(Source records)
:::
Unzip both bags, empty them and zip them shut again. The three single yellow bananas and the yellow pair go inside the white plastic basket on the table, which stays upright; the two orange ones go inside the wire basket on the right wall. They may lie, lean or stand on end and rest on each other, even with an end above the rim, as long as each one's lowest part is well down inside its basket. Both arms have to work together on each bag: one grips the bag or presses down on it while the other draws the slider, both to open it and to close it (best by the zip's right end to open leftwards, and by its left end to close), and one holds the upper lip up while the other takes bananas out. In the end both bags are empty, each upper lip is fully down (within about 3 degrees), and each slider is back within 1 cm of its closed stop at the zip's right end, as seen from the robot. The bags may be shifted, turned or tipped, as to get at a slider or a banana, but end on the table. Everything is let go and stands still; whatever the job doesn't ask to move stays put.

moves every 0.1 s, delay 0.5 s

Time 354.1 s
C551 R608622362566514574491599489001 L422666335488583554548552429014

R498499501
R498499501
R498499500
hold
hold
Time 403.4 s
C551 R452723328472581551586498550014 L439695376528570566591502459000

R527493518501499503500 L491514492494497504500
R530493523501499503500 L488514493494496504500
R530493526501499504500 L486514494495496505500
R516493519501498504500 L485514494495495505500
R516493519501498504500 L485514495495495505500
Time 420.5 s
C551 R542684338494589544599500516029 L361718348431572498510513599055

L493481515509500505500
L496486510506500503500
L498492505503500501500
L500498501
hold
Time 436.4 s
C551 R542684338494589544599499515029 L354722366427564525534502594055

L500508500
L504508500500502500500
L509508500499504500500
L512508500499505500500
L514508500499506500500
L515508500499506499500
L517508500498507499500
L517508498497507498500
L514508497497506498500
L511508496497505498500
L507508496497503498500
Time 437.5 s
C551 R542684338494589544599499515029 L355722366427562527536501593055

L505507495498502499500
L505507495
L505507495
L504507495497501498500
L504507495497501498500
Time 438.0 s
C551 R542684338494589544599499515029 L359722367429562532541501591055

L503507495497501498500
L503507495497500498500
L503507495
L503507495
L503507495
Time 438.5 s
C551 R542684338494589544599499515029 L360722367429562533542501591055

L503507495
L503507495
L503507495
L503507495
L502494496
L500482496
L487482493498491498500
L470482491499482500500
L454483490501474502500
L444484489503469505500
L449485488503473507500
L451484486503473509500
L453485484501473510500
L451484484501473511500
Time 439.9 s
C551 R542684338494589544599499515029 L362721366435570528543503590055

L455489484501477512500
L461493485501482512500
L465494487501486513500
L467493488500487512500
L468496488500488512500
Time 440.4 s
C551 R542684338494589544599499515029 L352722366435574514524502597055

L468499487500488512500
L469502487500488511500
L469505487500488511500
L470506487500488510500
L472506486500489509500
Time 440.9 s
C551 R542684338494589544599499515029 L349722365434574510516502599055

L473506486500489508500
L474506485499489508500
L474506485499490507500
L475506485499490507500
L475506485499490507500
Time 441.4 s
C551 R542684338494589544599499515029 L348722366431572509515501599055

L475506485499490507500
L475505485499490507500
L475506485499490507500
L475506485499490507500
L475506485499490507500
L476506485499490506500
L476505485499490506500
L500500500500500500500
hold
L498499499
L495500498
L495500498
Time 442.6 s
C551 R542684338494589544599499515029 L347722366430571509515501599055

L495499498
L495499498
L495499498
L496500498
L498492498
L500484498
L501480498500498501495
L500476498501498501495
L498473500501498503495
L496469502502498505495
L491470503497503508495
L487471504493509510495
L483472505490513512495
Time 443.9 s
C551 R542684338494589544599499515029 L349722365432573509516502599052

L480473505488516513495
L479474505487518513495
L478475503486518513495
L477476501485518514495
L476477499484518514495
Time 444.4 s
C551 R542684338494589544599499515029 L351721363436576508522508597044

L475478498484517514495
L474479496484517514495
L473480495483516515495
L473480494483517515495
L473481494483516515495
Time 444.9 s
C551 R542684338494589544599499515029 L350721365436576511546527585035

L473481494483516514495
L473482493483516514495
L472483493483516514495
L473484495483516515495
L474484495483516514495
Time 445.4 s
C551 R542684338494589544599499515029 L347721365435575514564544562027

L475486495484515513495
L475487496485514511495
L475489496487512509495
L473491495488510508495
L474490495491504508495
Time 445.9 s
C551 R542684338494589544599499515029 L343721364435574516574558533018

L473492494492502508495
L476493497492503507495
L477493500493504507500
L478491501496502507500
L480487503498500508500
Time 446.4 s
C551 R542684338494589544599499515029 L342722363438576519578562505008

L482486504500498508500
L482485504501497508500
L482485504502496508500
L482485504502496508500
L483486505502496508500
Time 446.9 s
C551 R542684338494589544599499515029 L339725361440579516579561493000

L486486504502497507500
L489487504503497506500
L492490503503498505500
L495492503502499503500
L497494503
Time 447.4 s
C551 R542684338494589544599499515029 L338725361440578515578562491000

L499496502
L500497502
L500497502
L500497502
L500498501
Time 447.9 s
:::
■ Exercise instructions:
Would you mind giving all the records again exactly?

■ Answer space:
Unzip both bags, empty them and zip them shut again. The three single yellow bananas and the yellow pair go inside the white plastic basket on the table, which stays upright; the two orange ones go inside the wire basket on the right wall. They may lie, lean or stand on end and rest on each other, even with an end above the rim, as long as each one's lowest part is well down inside its basket. Both arms have to work together on each bag: one grips the bag or presses down on it while the other draws the slider, both to open it and to close it (best by the zip's right end to open leftwards, and by its left end to close), and one holds the upper lip up while the other takes bananas out. In the end both bags are empty, each upper lip is fully down (within about 3 degrees), and each slider is back within 1 cm of its closed stop at the zip's right end, as seen from the robot. The bags may be shifted, turned or tipped, as to get at a slider or a banana, but end on the table. Everything is let go and stands still; whatever the job doesn't ask to move stays put.

moves every 0.1 s, delay 0.5 s

Time 354.1 s
C551 R608622362566514574491599489001 L422666335488583554548552429014

R498499501
R498499501
R498499500
hold
hold
Time 403.4 s
C551 R452723328472581551586498550014 L439695376528570566591502459000

R527493518501499503500 L491514492494497504500
R530493523501499503500 L488514493494496504500
R530493526501499504500 L486514494495496505500
R516493519501498504500 L485514494495495505500
R516493519501498504500 L485514495495495505500
Time 420.5 s
C551 R542684338494589544599500516029 L361718348431572498510513599055

L493481515509500505500
L496486510506500503500
L498492505503500501500
L500498501
hold
Time 436.4 s
C551 R542684338494589544599499515029 L354722366427564525534502594055

L500508500
L504508500500502500500
L509508500499504500500
L512508500499505500500
L514508500499506500500
L515508500499506499500
L517508500498507499500
L517508498497507498500
L514508497497506498500
L511508496497505498500
L507508496497503498500
Time 437.5 s
C551 R542684338494589544599499515029 L355722366427562527536501593055

L505507495498502499500
L505507495
L505507495
L504507495497501498500
L504507495497501498500
Time 438.0 s
C551 R542684338494589544599499515029 L359722367429562532541501591055

L503507495497501498500
L503507495497500498500
L503507495
L503507495
L503507495
Time 438.5 s
C551 R542684338494589544599499515029 L360722367429562533542501591055

L503507495
L503507495
L503507495
L503507495
L502494496
L500482496
L487482493498491498500
L470482491499482500500
L454483490501474502500
L444484489503469505500
L449485488503473507500
L451484486503473509500
L453485484501473510500
L451484484501473511500
Time 439.9 s
C551 R542684338494589544599499515029 L362721366435570528543503590055

L455489484501477512500
L461493485501482512500
L465494487501486513500
L467493488500487512500
L468496488500488512500
Time 440.4 s
C551 R542684338494589544599499515029 L352722366435574514524502597055

L468499487500488512500
L469502487500488511500
L469505487500488511500
L470506487500488510500
L472506486500489509500
Time 440.9 s
C551 R542684338494589544599499515029 L349722365434574510516502599055

L473506486500489508500
L474506485499489508500
L474506485499490507500
L475506485499490507500
L475506485499490507500
Time 441.4 s
C551 R542684338494589544599499515029 L348722366431572509515501599055

L475506485499490507500
L475505485499490507500
L475506485499490507500
L475506485499490507500
L475506485499490507500
L476506485499490506500
L476505485499490506500
L500500500500500500500
hold
L498499499
L495500498
L495500498
Time 442.6 s
C551 R542684338494589544599499515029 L347722366430571509515501599055

L495499498
L495499498
L495499498
L496500498
L498492498
L500484498
L501480498500498501495
L500476498501498501495
L498473500501498503495
L496469502502498505495
L491470503497503508495
L487471504493509510495
L483472505490513512495
Time 443.9 s
C551 R542684338494589544599499515029 L349722365432573509516502599052

L480473505488516513495
L479474505487518513495
L478475503486518513495
L477476501485518514495
L476477499484518514495
Time 444.4 s
C551 R542684338494589544599499515029 L351721363436576508522508597044

L475478498484517514495
L474479496484517514495
L473480495483516515495
L473480494483517515495
L473481494483516515495
Time 444.9 s
C551 R542684338494589544599499515029 L350721365436576511546527585035

L473481494483516514495
L473482493483516514495
L472483493483516514495
L473484495483516515495
L474484495483516514495
Time 445.4 s
C551 R542684338494589544599499515029 L347721365435575514564544562027

L475486495484515513495
L475487496485514511495
L475489496487512509495
L473491495488510508495
L474490495491504508495
Time 445.9 s
C551 R542684338494589544599499515029 L343721364435574516574558533018

L473492494492502508495
L476493497492503507495
L477493500493504507500
L478491501496502507500
L480487503498500508500
Time 446.4 s
C551 R542684338494589544599499515029 L342722363438576519578562505008

L482486504500498508500
L482485504501497508500
L482485504502496508500
L482485504502496508500
L483486505502496508500
Time 446.9 s
C551 R542684338494589544599499515029 L339725361440579516579561493000

L486486504502497507500
L489487504503497506500
L492490503503498505500
L495492503502499503500
L497494503
Time 447.4 s
C551 R542684338494589544599499515029 L338725361440578515578562491000

L499496502
L500497502
L500497502
L500497502
L500498501
Time 447.9 s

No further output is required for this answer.